Великое Восстание начали морские гёзы. 1 апреля 1572 г. 600 гёзов, недавно изгнанных из английских портов на Ла-Манше по приказу королевы Елизаветы, под командованием графа Люмэ де ла Марка, льежского дворянина, которого Оранский назначил своим представителем в южной Голландии, захватили небольшой порт Бриль, в котором временно отсутствовал испанский гарнизон из-за того, что Альба сосредотачивал свои войска вдоль французской границы на случай неожиданного вторжения из Франции. Виллем Блуа де Трелонг, заместитель Люмэ, убедил его не только совершить рейд на город и его церкви (которые были дочиста разграблены и лишены всех икон), но и попытаться удержать Бриль — город, обладавший практически неприступным местоположением и окруженный каналами и протоками, против неизбежной контратаки испанцев.

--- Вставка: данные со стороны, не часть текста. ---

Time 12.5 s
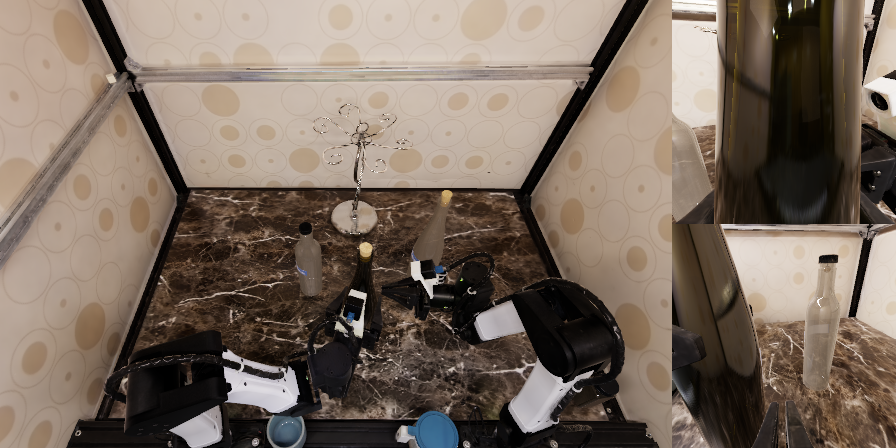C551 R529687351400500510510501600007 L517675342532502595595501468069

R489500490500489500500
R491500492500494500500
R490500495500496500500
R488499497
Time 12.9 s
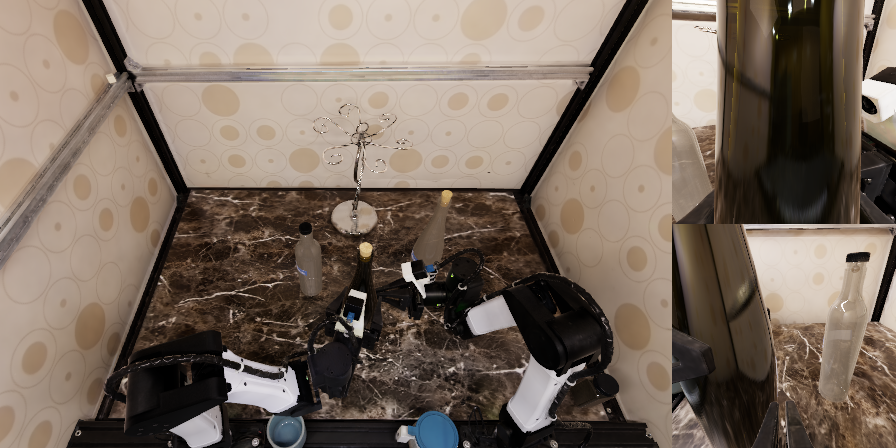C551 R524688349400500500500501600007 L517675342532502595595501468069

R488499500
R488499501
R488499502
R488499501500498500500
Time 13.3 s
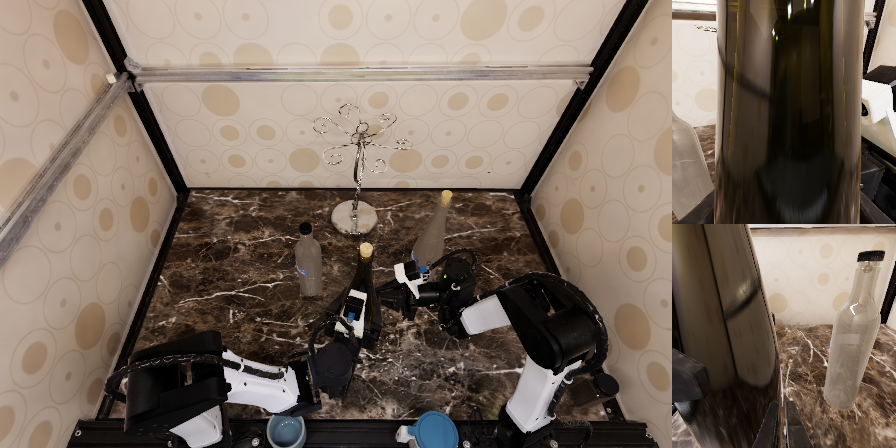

Растущая угроза со стороны морских гёзов с 1568 г. побудила Альбу разместить существенные контингенты испанских войск вокруг эстуариев Шельды и Мааса. Некоторые из них недавно были отозваны для службы на французской границе, но при получении новостей о захвате Бриля к Боссю и новому штатгальтеру Фрисландии и Гронингена, португальцу Гашпару де Роблесу, были отправлены подкрепления. Регенты Голландии и Зеландии, недавно вынужденные пойти на уступку по вопросу десятипроцентного налога, испугавшись волнений среди собственных горожан и претендуя на то, что являются стойкими католиками, были готовы попытаться не допустить в свои города морских гёзов именем короля и Церкви{547}. Но приближение испанских и валлонских подкреплений поставило их в почти безнадежное положение. Городское ополчение уже дало понять, что оно не будет поддерживать муниципалитеты в случае народных беспорядков ради сохранения десятипроцентного налога. Не было причин полагать, что ополчение окажет поддержку городским властям, если они впустят в города испанские гарнизоны и закроют ворота перед гёзами — скорее, наоборот{548}.

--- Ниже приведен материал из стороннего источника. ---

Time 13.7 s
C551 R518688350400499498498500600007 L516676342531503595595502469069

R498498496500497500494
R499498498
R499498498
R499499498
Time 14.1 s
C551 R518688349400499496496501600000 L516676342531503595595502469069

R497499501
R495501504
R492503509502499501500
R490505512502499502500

Бриль был небольшим и довольно незначительным городом. Но как только гёзы поняли, насколько неустойчивой была ситуация в северо-западных Нидерландах и как ненадежно положение правительства, Церкви и регентов, они, не теряя времени на поиск более крупной добычи, возглавили волну народного гнева против городских властей и режима. Через пять дней после захвата Бриля наступила очередь стратегически важного порта Флиссинген в устье Шельды. Флиссинген был выбран Альбой в качестве места для одной из новых цитаделей, которые должны были держать под контролем население и Нидерланды в целом. Но, в отличие от Антверпена, Гронингена и Утрехта, где уже были возведены мощные цитадели, крепость во Флиссингене находилась еще в зачаточном состоянии — не столько крепость, сколько символ угнетения. При подходе испанских подкреплений горожане захватили город, изгнали его валлонский гарнизон и призвали на помощь гёзов, около 800 человек из которых были отправлены из Бриля на восьми кораблях. Городской муниципалитет был переизбран, и эдикт, изданный от имени принца Оранского (и короля Испании), строжайшим образом запрещал нападать на церкви под угрозой сурового наказания. Позже, в апреле, против испанцев восстал Веер, за которым последовала остальная часть острова Валхерен, кроме Мидделбурга. Веер захватили проживавшие в нем рыбаки. Настроения в поддержку гёзов в Зеландии были настолько сильными, что испанцы столкнулись с большими препятствиями в попытке подавить сопротивление местных моряков, не желавших служить на королевских кораблях и баржах с припасами{549}. Флиссинген, превосходная морская база, обеспечил контроль мятежников над эстуарием Шельды{550}.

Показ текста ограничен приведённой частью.